La manifestazione per le vie
della città si è svolta il 2 ottobre scorso, in concomitanza con i
festeggiamenti per la nascita del Mahatma Gandhi; proprio in quel giorno si
celebra a livello internazionale la Giornata per la pace e la non-violenza,
indetta per la prima volta nel 2007, secondo i principi ispiratori della
politica del leader indiano assassinato da un estremista indù nel 1948.

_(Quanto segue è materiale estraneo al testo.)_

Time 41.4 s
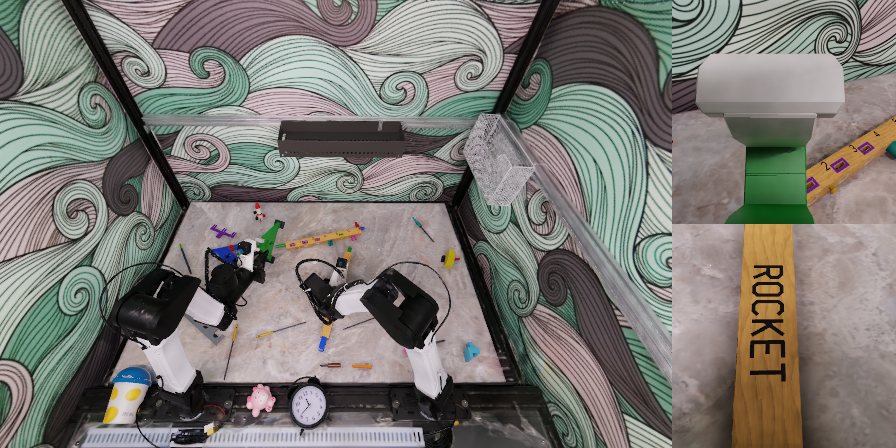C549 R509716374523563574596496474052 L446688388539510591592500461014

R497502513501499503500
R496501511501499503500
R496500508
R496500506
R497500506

I dimostranti, cristiani e
musulmani uniti, hanno condannato ogni forma di violenza, torture e
discriminazioni perpetrate in nome della religione. Essi hanno anche condannato
gli attacchi alla sensibilità dei fedeli, citando il caso del film
anti-islamico "L'innocenza dei musulmani" che ha seminato morte e
devastazioni in tutto il mondo.
Interpellato da AsiaNews il
leader di Phd Foundation Suneel Malik sottolinea che "lo Stato deve
promuovere pace e armonia" e per raggiungere l'obiettivo è necessario
"un tavolo di negoziati" fra le varie fazioni. Naseem Anthony, di Awam,
denuncia "gli omicidi dei giornalisti che cercano di raccontare la verità
dietro i fatti" e sottolinea come la professione sia ormai considerata
foriera "di morte" in Pakistan.
Il politico musulmano Arif Ayaz
lancia un appello al governo, perché "rispetti e promuova le diversità
etniche, religiose, linguistiche e culturali" che compongono il Paese, per
creare un vero "clima di armonia". Nasreen Bukhari, sindacalista
musulmano, spiega che "una cultura della non-violenza può essere resa
possibile solo se ciascun individuo - parte dell'intera società - persegue
l'obiettivo" della pace e dell'armonia sociale. Infine l'attivista Asghar
Shaheen, di fede islamica e impegnato a difesa dei diritti dei lavoratori,
secondo cui "lo Stato deve garantire il rispetto della legge" e al
contempo "proteggere i diritti dei gruppi emarginati, come minoranze,
operai, donne, bambini e disabili".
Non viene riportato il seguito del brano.